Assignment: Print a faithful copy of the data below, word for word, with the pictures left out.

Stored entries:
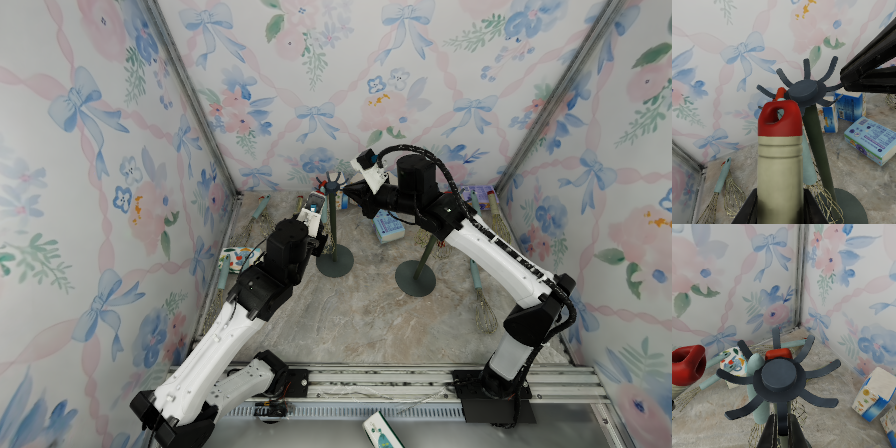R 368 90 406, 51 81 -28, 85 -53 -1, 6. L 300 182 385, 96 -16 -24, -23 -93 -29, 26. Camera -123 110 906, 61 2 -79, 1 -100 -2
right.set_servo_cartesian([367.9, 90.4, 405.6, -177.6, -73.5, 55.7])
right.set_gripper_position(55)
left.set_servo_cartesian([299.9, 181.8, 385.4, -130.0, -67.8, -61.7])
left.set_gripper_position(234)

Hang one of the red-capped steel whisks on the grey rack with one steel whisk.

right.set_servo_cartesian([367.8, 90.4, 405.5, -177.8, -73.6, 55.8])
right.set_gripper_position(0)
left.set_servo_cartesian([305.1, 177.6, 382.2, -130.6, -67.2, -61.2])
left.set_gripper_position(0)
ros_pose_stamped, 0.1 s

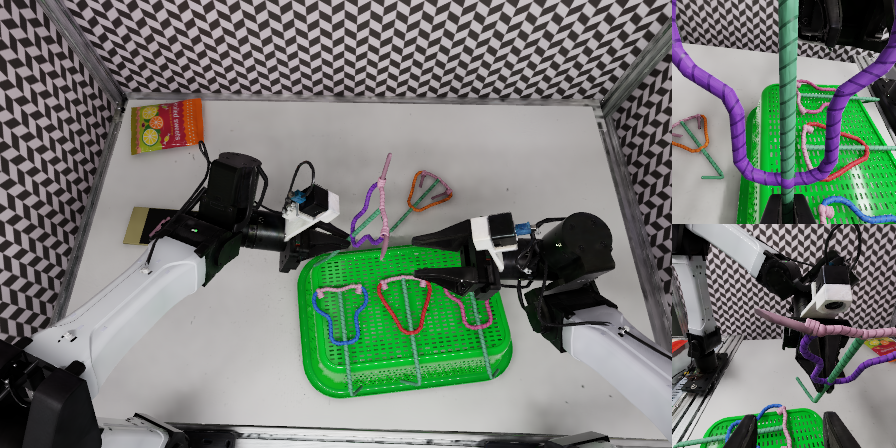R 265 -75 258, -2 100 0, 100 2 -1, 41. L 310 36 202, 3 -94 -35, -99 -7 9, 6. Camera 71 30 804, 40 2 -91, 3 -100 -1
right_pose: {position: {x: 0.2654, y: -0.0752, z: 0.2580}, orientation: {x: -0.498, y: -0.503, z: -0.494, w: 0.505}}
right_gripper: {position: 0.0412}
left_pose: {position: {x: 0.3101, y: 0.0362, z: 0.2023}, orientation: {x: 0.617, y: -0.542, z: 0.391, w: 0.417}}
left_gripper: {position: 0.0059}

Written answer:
R 368 90 406, 51 81 -28, 85 -53 -1, 6. L 300 182 385, 96 -16 -24, -23 -93 -29, 26. Camera -123 110 906, 61 2 -79, 1 -100 -2
right.set_servo_cartesian([367.9, 90.4, 405.6, -177.6, -73.5, 55.7])
right.set_gripper_position(55)
left.set_servo_cartesian([299.9, 181.8, 385.4, -130.0, -67.8, -61.7])
left.set_gripper_position(234)

Hang one of the red-capped steel whisks on the grey rack with one steel whisk.

right.set_servo_cartesian([367.8, 90.4, 405.5, -177.8, -73.6, 55.8])
right.set_gripper_position(0)
left.set_servo_cartesian([305.1, 177.6, 382.2, -130.6, -67.2, -61.2])
left.set_gripper_position(0)
ros_pose_stamped, 0.1 s

R 265 -75 258, -2 100 0, 100 2 -1, 41. L 310 36 202, 3 -94 -35, -99 -7 9, 6. Camera 71 30 804, 40 2 -91, 3 -100 -1
right_pose: {position: {x: 0.2654, y: -0.0752, z: 0.2580}, orientation: {x: -0.498, y: -0.503, z: -0.494, w: 0.505}}
right_gripper: {position: 0.0412}
left_pose: {position: {x: 0.3101, y: 0.0362, z: 0.2023}, orientation: {x: 0.617, y: -0.542, z: 0.391, w: 0.417}}
left_gripper: {position: 0.0059}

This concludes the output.